L'avvento di nuove tecnologie di genetica molecolare ha determinato un notevole progresso nello studio dello sviluppo delle piante. Si definisce come sviluppo quel processo attraverso il quale lo zigote prodotto dalla fusione del gamete spermatico con il gamete ovarico genera i differenti stadi e organi della pianta attraverso una serie di divisioni cellulari. Tale processo coinvolge pertanto la crescita (dovuta a divisione ed espansione delle cellule), il differenziamento (la specializzazione di cellule) e la morfogenesi (la formazione di organi e strutture; v. Steeves e Sussex, 19892). Durante lo sviluppo la pianta assume forme che sono caratteristiche per ogni stadio: lo zigote forma dapprima un embrione, l'embrione germina formando il semenzale, il quale si evolve passando da uno stadio giovanile a uno stadio adulto e quindi a uno stadio di fioritura (v. Sussex, 1989). Illustreremo adesso i successi ottenuti nella comprensione dello sviluppo floreale.

Lo sviluppo dei fiori rappresenta un fenomeno affascinante le cui fasi, ben conosciute dal punto di vista della morfologia, erano fino a poco tempo fa un mistero dal punto di vista molecolare. Ogni parte della pianta è formata direttamente o indirettamente dal meristema apicale, una struttura a cupola consistente di cellule indifferenziate e capaci di divisione. Nel corso della crescita vegetativa, il meristema produce il fusto, le foglie e i meristemi ascellari, i quali producono fusti secondari (gemme e germogli). A un certo momento, in molti casi in corrispondenza con l'aumento delle ore di luce, la pianta cambia il programma di crescita inducendo la formazione di fiori, invece che di germogli (v. Sussex, 1989). Quali meccanismi molecolari sono necessari per innescare il processo di formazione del meristema floreale? A priori si può ipotizzare che l'instaurazione del programma floreale sia controllata da proteine regolative. Ma come si può riuscire a identificare queste proteine? La genetica fornisce un potente approccio allo studio di questi problemi.

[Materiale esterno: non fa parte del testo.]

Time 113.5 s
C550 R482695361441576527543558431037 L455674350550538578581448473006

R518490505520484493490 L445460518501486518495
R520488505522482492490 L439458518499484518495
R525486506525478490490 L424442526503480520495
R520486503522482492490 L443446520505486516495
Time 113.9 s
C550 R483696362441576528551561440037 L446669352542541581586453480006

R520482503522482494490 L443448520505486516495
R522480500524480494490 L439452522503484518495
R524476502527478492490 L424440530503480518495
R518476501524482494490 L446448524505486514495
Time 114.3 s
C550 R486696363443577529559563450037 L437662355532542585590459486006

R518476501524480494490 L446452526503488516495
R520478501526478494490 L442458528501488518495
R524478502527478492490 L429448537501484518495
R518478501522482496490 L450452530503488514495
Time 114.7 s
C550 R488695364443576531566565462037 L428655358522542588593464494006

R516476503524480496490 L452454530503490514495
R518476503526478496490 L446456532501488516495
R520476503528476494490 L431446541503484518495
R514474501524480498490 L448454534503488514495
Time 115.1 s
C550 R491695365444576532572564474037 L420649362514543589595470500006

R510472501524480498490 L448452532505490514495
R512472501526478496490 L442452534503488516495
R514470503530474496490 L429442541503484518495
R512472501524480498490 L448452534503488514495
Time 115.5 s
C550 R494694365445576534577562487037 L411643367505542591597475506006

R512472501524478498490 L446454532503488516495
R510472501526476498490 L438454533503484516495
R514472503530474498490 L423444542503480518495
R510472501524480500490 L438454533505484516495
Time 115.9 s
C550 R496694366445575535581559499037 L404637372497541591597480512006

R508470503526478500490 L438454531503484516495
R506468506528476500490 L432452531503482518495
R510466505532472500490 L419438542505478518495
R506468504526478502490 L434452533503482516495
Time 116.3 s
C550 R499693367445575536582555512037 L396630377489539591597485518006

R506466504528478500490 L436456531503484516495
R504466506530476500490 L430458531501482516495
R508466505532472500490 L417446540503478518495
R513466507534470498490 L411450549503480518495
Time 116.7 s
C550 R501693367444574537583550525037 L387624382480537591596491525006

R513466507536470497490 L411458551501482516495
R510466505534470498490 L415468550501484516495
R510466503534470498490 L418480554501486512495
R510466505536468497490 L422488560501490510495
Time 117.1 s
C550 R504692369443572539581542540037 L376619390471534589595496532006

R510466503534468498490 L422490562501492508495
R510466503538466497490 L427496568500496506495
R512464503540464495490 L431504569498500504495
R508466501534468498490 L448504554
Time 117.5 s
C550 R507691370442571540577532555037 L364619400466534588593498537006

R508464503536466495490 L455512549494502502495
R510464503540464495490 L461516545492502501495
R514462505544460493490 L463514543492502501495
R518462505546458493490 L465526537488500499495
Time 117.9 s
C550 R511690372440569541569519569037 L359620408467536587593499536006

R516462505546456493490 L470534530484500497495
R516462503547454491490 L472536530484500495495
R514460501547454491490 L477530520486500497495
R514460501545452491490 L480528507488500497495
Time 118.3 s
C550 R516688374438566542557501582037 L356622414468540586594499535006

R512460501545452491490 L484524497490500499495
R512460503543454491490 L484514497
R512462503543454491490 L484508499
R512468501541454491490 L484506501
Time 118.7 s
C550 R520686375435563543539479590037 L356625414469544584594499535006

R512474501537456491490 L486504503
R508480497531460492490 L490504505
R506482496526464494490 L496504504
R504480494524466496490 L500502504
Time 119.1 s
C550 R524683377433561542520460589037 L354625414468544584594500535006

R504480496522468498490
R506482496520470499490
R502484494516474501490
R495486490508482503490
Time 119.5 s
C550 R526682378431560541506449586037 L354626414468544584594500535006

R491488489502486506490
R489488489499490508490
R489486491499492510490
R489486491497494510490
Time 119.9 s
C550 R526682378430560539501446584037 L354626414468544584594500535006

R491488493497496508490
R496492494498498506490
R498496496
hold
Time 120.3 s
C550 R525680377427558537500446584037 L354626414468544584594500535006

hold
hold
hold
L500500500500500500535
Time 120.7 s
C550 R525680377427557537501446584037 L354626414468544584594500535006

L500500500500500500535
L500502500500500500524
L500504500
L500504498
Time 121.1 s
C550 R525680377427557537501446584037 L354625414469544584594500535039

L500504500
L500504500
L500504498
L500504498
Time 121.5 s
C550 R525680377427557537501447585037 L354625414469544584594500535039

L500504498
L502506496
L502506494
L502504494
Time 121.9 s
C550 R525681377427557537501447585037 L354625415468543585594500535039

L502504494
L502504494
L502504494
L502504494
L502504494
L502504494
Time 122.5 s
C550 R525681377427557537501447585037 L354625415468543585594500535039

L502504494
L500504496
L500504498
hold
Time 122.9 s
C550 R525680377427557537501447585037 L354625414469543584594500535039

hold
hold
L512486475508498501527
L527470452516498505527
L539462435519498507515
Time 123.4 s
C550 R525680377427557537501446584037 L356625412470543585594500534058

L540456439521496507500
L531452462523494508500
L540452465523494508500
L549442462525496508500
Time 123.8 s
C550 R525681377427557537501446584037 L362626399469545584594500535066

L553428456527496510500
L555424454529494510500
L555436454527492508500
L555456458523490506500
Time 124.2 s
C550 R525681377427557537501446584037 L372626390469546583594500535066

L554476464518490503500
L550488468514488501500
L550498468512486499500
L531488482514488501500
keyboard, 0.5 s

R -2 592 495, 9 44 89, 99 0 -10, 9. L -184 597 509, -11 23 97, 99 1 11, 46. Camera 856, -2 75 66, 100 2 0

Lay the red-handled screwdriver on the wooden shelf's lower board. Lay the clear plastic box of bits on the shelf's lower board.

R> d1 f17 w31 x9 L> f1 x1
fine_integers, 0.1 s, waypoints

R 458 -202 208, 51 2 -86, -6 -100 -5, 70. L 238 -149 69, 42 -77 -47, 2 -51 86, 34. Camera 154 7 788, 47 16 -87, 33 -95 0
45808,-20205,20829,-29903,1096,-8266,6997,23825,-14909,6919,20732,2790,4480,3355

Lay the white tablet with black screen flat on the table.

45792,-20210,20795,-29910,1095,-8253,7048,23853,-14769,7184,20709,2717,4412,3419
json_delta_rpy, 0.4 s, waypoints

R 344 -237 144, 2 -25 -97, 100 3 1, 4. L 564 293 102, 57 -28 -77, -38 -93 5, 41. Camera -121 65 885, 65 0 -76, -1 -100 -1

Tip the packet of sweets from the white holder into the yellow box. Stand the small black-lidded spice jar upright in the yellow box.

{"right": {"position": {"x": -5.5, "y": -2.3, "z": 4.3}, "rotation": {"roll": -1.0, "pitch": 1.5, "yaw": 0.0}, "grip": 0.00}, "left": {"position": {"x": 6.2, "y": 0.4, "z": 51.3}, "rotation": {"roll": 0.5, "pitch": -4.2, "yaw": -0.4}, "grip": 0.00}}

Per facilitare la comprensione dei metodi usati e dei risultati ottenuti, spiegheremo brevemente il principio dell'analisi ‛a mutazione'. Ogni processo cellulare è mediato dalle funzioni e dall'interazione di specifiche proteine, ciascuna codificata da un gene differente. L'indagine genetica identifica geni (e quindi proteine) necessari per la formazione di una certa caratteristica attraverso l'induzione di alterazioni e inattivazioni dei geni stessi (mutazioni) e l'osservazione del risultato fenotipico (manifestazione visibile). Dopo aver sottoposto una popolazione di piante a trattamento mutagenico - chimico, radioattivo (v. Redei e Koncz, 1992) o biologico (con trasposoni o con T-DNA; v. Coupland, 1992; v. Feldmann, 1991) - vengono individuati e isolati i mutanti che determinano cambiamenti nel processo oggetto di studio. Nel corso di un'indagine genetica sulla formazione del meristema floreale sono state isolate le mutazioni che determinavano, rispettivamente, assenza e formazione precoce o tardiva dei fiori. Le mutazioni che determinano tali fenotipi possono interessare lo stesso gene oppure geni differenti che partecipano allo stesso processo. Per identificare il numero di geni coinvolti, le mutazioni vengono divise in gruppi di complementazione: quando due mutanti ottenuti indipendentemente vengono incrociati e riproducono il tipo selvaggio, le due mutazioni appartengono a due gruppi di complementazione differenti, cioè interessano due geni differenti; quando invece due mutanti producono progenie dello stesso tipo mutante, le due mutazioni appartengono allo stesso gruppo di complementazione, cioè interessano lo stesso gene. Nel caso dell'induzione floreale, furono isolate mutazioni in vari geni, ciascuno definito da un gruppo di complementazione. Quindi il processo di analisi genetica studia dapprima il numero di geni coinvolti, e poi la funzione di ogni gene attraverso indagini molecolari e il suo clonaggio.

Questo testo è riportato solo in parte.